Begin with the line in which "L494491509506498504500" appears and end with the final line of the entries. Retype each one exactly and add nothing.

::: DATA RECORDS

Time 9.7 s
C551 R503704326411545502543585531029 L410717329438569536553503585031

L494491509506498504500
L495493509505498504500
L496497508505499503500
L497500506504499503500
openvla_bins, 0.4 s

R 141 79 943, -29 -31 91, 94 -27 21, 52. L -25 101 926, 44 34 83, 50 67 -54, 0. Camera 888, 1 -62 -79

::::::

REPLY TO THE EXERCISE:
L494491509506498504500
L495493509505498504500
L496497508505499503500
L497500506504499503500
openvla_bins, 0.4 s

R 141 79 943, -29 -31 91, 94 -27 21, 52. L -25 101 926, 44 34 83, 50 67 -54, 0. Camera 888, 1 -62 -79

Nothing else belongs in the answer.